Durante años, Lorenzo se convirtió en una postal habitual de las peatonales tucumanas. Con su voz, su carisma y su enorme capacidad para conectar con la gente, logró ganarse el cariño de miles de personas que lo acompañaron tanto en la calle como en las redes sociales.
En los últimos meses, su estado de salud había generado una enorme preocupación luego de que se conociera que enfrentaba una grave enfermedad. Por eso, la confirmación de su partida causó una fuerte conmoción.
El artista fue diagnosticado con un sarcoma, un tipo de tumor que, según explicó, presenta un comportamiento agresivo. Durante todo el proceso de lucha contra esta enfermedad, Lorenzo estuvo acompañado por familiares, amigos y también por creadores de contenido que ayudaron a visibilizar su situación.
Entre ellos se destacó Eduardo López, más conocido como «Pichón», quien siguió de cerca su evolución y acompañó públicamente la campaña de apoyo para el artista.

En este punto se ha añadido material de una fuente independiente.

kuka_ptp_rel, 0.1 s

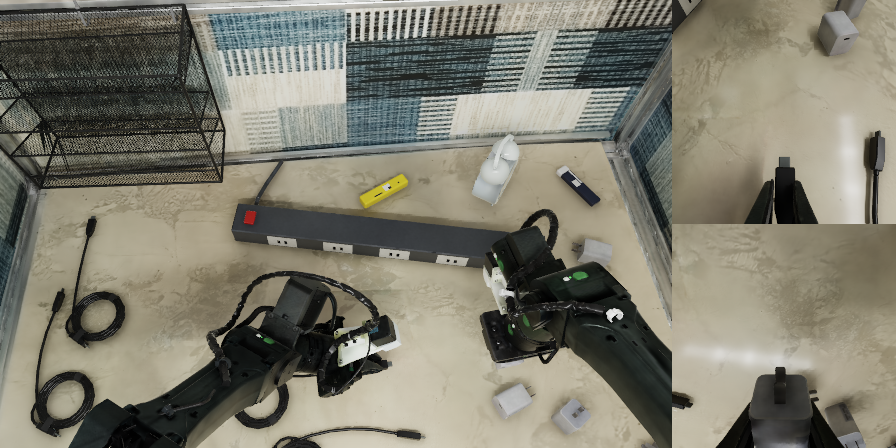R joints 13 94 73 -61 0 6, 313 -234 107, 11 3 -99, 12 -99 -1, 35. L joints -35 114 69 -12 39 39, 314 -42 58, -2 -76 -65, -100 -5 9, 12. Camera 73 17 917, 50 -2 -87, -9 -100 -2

Las redes sociales se transformaron en un espacio donde miles de personas enviaban mensajes de fuerza, apoyo y cariño.
Para muchos tucumanos, Lorenzo representaba mucho más que un cantante. Su historia de superación, su perseverancia y la forma en que enfrentó cada obstáculo lo transformaron en un símbolo de lucha.
El artista supo ganarse el cariño de toda una comunidad, transformando la peatonal tucumana en el escenario donde compartió su talento y dejó una huella imborrable.
Hoy, San Miguel de Tucumán despide a una de sus figuras más queridas, cuyo legado permanecerá en la memoria de quienes tuvieron la oportunidad de escucharlo cantar y conocer su historia.